Ana üs dışında, diğer hizmet noktalarında mesai yapmış olan arkadaşların, harcırahlarının 2019 yılından bu yana ödenmediği doğru değil mi? Yoksa kayıtlarda ödendi olarak mı görünüyor. Bu arada ödenmemiş olan mesailerin ödenmiş olduğunun kayıtlara geçilmesi de ayrı bir ayıp.(Ben ayıp diyorum siz ne derseniz deyin).
Bir çalışanınızın Şubat 2020 maaşının kısmen ödendiği Mart, Temmuz, Ağustos aylarında kendisine hiç ödeme yapılmadığı ( çalışmasına rağmen ) yanlış bir bilgi mi dersiniz?

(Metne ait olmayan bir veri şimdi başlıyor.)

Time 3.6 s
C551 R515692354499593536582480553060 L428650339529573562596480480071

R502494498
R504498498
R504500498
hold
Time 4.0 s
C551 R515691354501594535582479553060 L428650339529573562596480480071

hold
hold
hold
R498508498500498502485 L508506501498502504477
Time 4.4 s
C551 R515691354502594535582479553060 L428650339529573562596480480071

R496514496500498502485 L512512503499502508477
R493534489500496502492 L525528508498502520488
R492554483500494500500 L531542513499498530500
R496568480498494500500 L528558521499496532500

Şubat ve Mart 2020 maaşlarının 1/5 oranında ödendiği doğru değil mi? 130 kişilik bir teknik ekibin KÇÖ’ ye çıkartılmadığı yanlış bir söylem mi?

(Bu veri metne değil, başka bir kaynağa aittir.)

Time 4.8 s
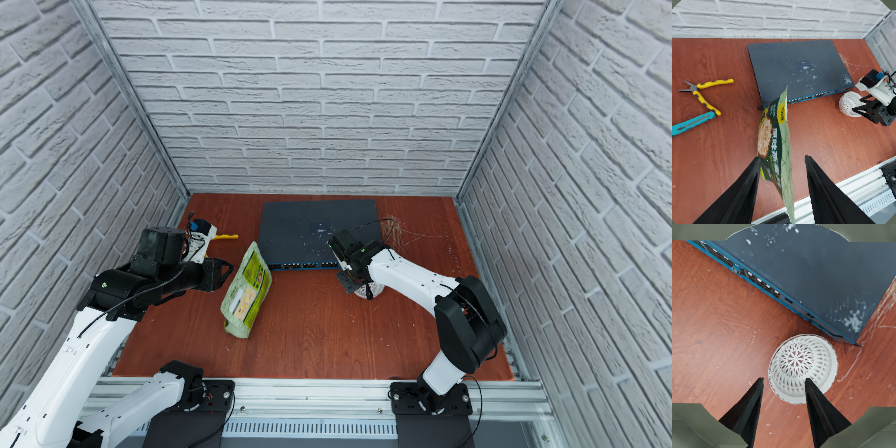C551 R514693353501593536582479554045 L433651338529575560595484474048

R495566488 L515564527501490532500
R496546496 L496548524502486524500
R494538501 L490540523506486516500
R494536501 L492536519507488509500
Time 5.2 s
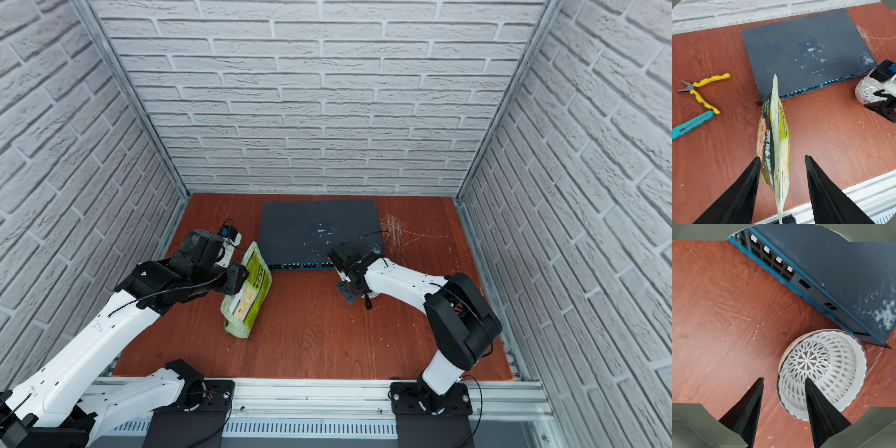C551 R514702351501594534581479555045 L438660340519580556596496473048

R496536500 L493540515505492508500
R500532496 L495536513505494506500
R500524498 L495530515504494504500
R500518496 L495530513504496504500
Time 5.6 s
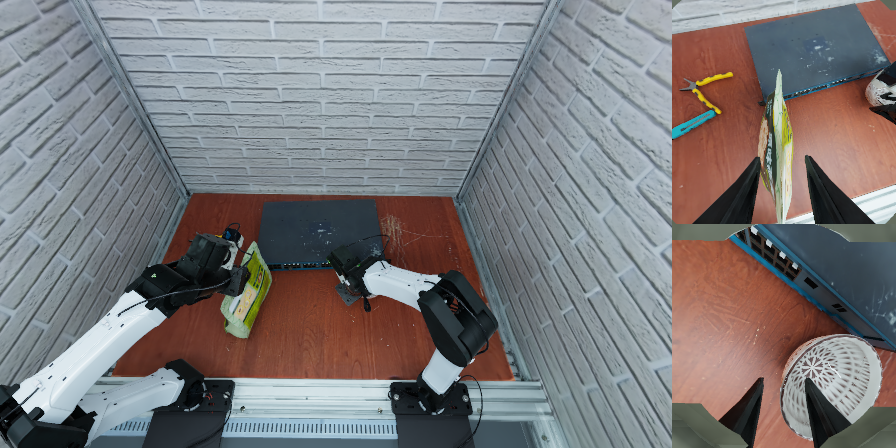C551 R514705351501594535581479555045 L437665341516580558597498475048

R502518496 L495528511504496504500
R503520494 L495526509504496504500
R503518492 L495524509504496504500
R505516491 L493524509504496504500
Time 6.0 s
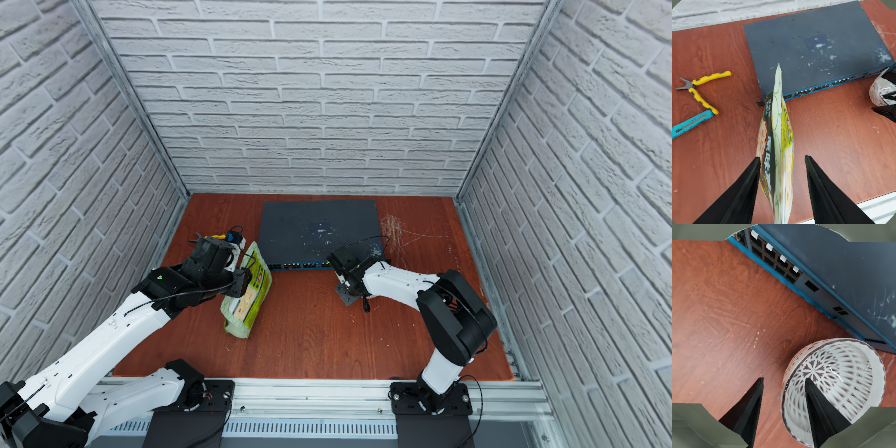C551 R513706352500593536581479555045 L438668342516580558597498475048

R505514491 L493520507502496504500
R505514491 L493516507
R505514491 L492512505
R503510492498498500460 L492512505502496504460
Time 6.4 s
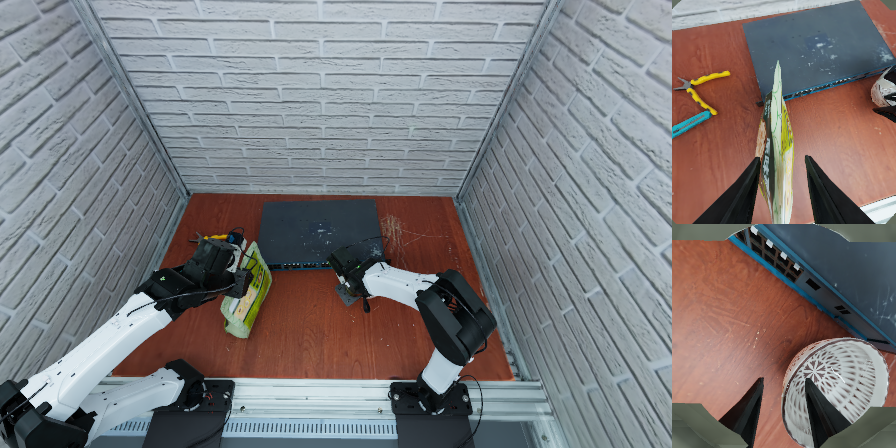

20 Nisan 2020’ de 3 ay boyunca % 60 maaş ödemesi yapılacağını kabul ettiklerine ilişkin belge imzalattığınız çalışanlarınıza. Onu bile 02 Eylül tarihine kadar yarımşar yarımşar ödediğiniz doğru değil mi?

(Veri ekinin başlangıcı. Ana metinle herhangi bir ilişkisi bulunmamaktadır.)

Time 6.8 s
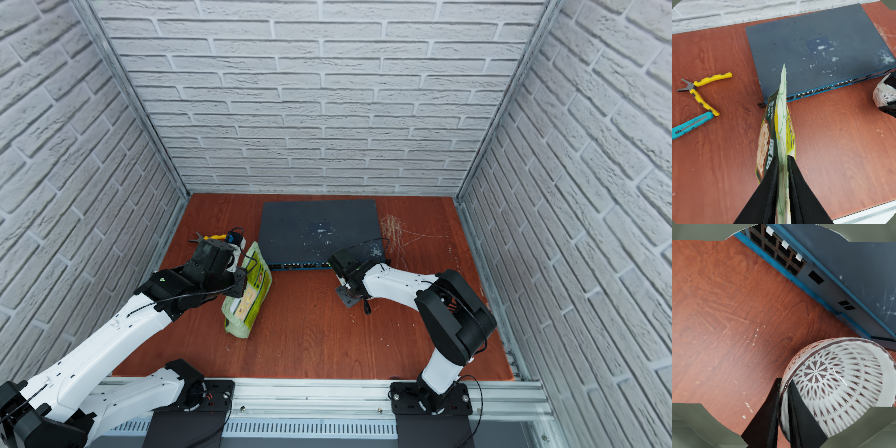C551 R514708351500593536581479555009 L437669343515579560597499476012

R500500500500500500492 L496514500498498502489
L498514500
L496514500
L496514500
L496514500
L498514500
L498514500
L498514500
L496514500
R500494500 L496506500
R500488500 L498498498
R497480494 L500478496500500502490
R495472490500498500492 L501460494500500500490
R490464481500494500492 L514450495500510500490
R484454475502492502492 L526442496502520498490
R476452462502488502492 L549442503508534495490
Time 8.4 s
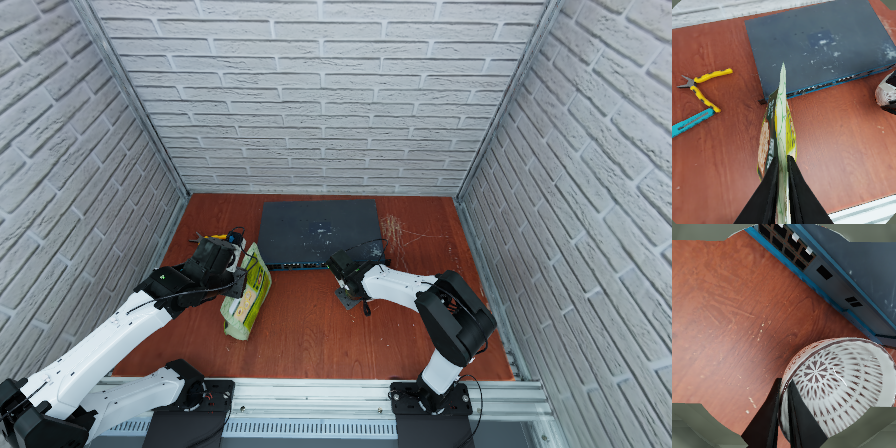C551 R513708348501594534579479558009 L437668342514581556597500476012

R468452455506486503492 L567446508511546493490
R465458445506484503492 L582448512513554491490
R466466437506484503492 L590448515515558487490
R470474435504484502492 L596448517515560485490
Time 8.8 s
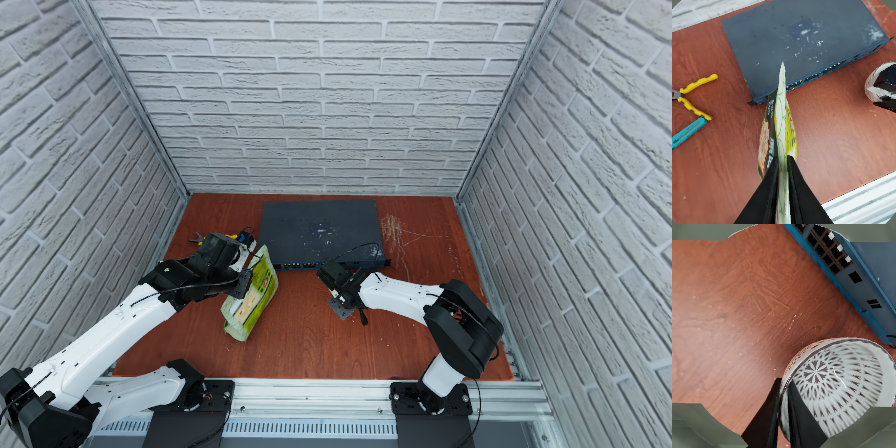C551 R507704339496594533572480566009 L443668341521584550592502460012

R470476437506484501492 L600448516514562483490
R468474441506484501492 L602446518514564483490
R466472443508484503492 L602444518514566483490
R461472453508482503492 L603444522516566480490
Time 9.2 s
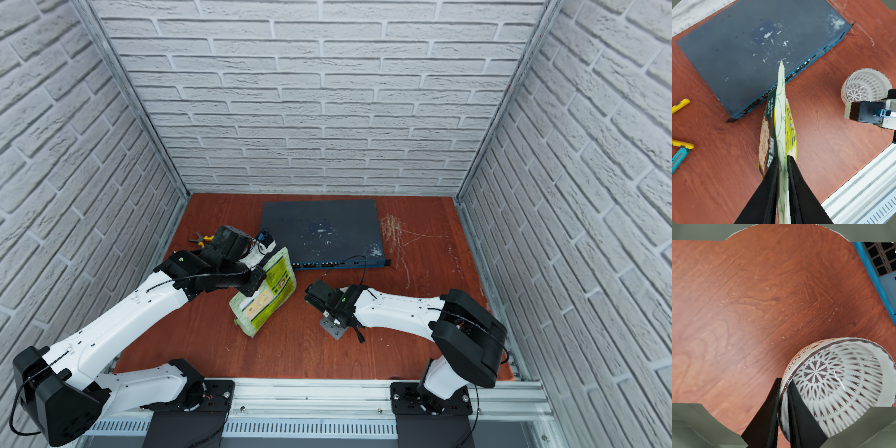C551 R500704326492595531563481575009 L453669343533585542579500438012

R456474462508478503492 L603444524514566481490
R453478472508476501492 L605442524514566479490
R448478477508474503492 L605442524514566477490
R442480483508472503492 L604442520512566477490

Ve aynı insanlara 3 aylık ücretsiz izne çıkartıldıklarına ilişkin bir mail göndererek Apron kartlarını iptal ettiğiniz temenni ederim ki doğru olmasın. Ne dersiniz?
Hangar giriş kapılarını kilitlemeniz karşısında ne düşüneceğimi şaşırdım. Sizin bu insanlara güvenizin yoktu da bu güne kadar uçaklarınızı onlara nasıl teslim ettiniz?
Temmuz 2020’ den bu yana personeliniz eski maaşlarından çalışır görünmelerine rağmen aynı durum SGK bildirimlerinde yer alıyor mu?
Bu yazdıklarım doğruysa yöneticilerin ihmalinden veya yapılan işlemi kitaba uydurmak için yaptıkları eksik bildirimden dolayı 300’ün üzerinde ailenin çok büyük bir sıkıntıya düşmesine sebebiyet verdiler.
Devlette bu yöneticilere bir şey söyleyecek makam yok mu?
Çalışanlara eşit ve adaletli bir işlem yapmayan bu insanlara sual soracak bir devlet kuruluşu yok mu?
Bir üst yönetici yok mu bu haksızlıklara isyan edecek?
İçinde bulunulan Pandemi krizini istismar eden Onur Air başta tüm havayollarına haykıracak bir tepe yönetici arayışımızın sonuçsuz kalması Devlete olan güvenimizin sarsılmasına yol açar. Onur Air Teknik çalışanlarının bu durumu arzu etmedikleri açık ve de kabulü zorunlu olan bir gerçek. Bu güne kadar ses çıkartmadan beklemeleri bunu göstermiyor mu?
Kuzum saygıdeğer Onur yöneticileri hele bir söylesenize ONS harfleri bir araya gelince size ne ifade ediyor? Bir anlamı var mı? Yoksa bunu da insanlara biz mi anlatalım?
Evet, lafa geldi mi kalp herkeste var. Vicdan ise herkese nasip olmuyor. Sözüm size Onur Air ve Onur Teknik Yöneticileri. Bilmem anladınız mı?